A common result is like :
* type * nbrArti *
*************************
* 123456 * 23 *
* 789456 * 5 *
* 16578 * 98 *
* .... * .... *
* .... * .... *
*************************
This query get the job done, but the join in the sub-query is making this extremely slow, The reason, if I'm right, is that a join is made by the server for each types, so 50+ times, this solution is even more slower than doing the 50 queries independently for each types, awesome :/
A Solution
I came up with a solution myself that drastically improve the performance with the same result, I just created a view corresponding to the subQuery, making the join on ids for each types... And Boom, it's f.a.s.t.
I think, correct me if I'm wrong, that the reason is the server only runs the JOIN statement once.
This solution is ~5 time faster than the solution that was already there, and ~20 times faster than my first attempt.
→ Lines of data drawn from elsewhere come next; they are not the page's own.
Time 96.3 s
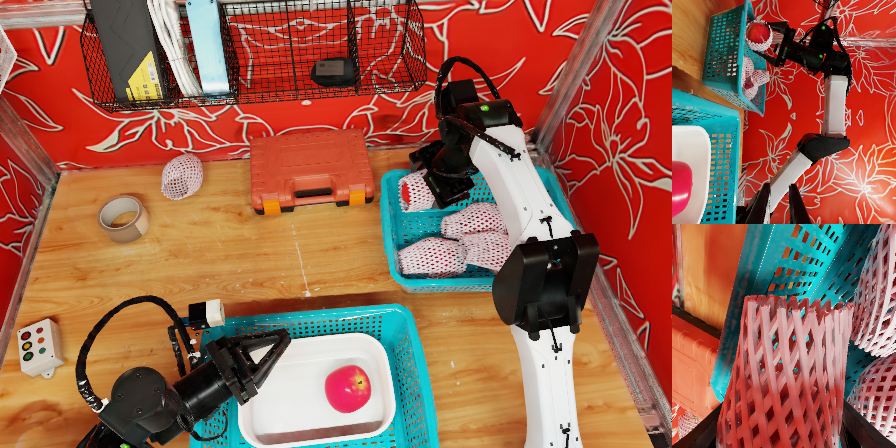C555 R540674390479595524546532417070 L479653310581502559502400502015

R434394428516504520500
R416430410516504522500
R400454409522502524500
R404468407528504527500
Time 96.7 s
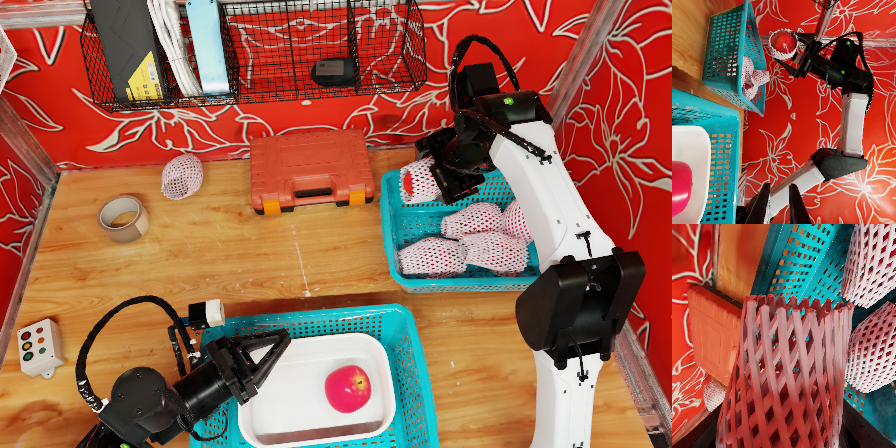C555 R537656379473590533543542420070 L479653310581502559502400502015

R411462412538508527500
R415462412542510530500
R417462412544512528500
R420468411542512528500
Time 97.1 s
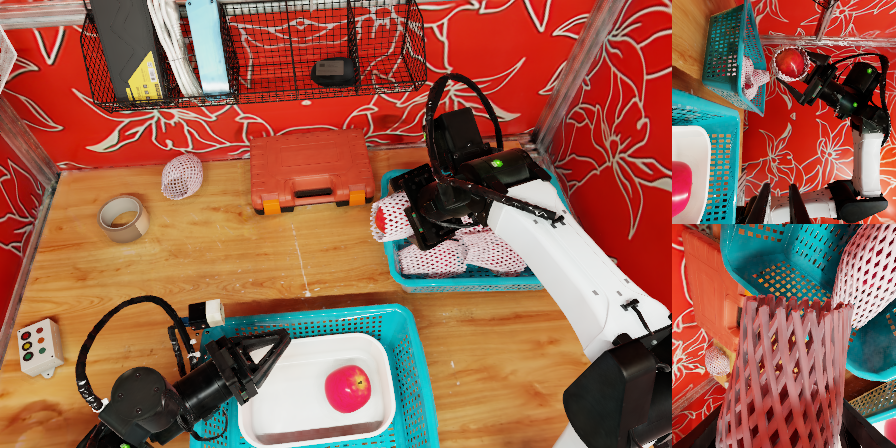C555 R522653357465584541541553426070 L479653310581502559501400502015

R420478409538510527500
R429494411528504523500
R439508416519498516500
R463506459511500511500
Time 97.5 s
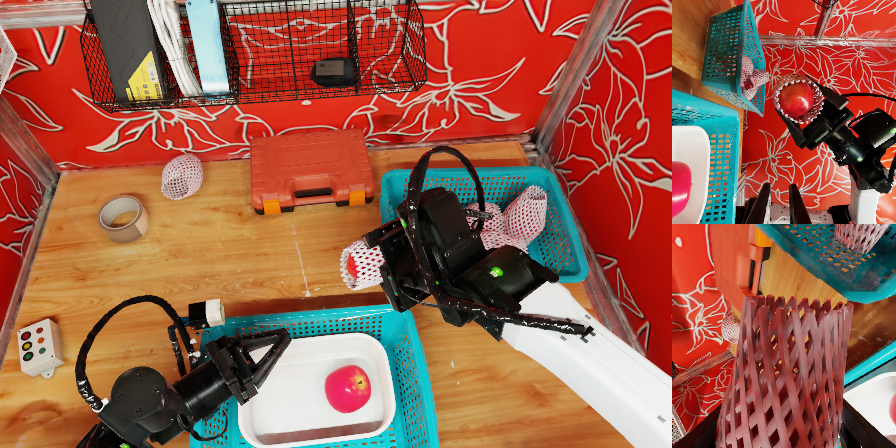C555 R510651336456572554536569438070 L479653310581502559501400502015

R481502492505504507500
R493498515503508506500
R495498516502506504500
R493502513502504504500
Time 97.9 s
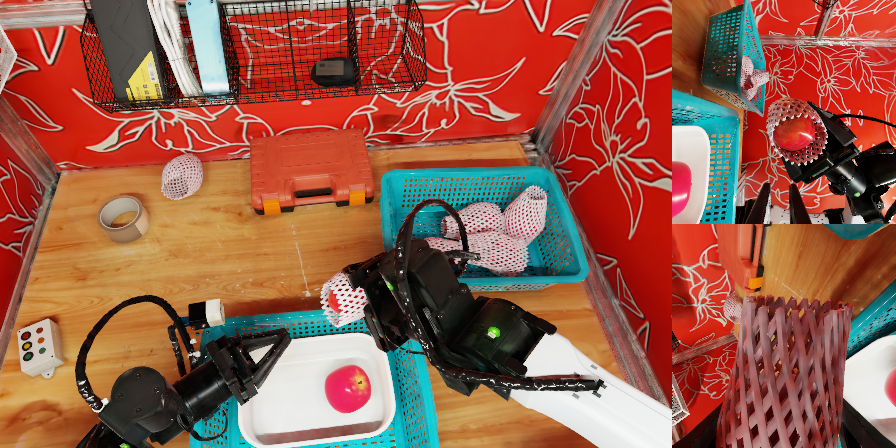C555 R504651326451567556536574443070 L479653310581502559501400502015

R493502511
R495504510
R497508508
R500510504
Sweet
Questions / thoughts
With yet another view, I'll now need to check if I don't loose more than win when documents get inserted...
Is there a way to improve the original Query, by getting the JOIN statement out of the sub-query? (And getting rid of the view)
Any other tips/thoughts? (In Server Optimizing for example...)
Apologies for my approximating English, it'is not my primary language.
You cannot create a single index on (type, date_added), because these fields are in different tables.
Without the view, the subquery most probably selects article as a leading table and the index on type which is not very selective.
By creating the view, you force the subquery to calculate the sums for all types first (using a selective the index on date) and then use a JOIN BUFFER (which is fast enough for only 55 types).
You can achieve similar results by rewriting your query as this:
SELECT new_id, COALESCE(cnt, 0) AS cnt
FROM type_document td
LEFT JOIN
(
SELECT type, COUNT(DISTINCT article_id) AS cnt
FROM article_versions av
JOIN articles a
ON a.id = av.article_id
WHERE av.date = '2009-01-01 00:00:00'
GROUP BY
type
) q
ON q.type = td.new_id
Unfortunately, MySQL is not able to do table spools or hash joins, so to improve the performance you'll need to denormalize your tables: add type to article_version and create a composite index on (date, type).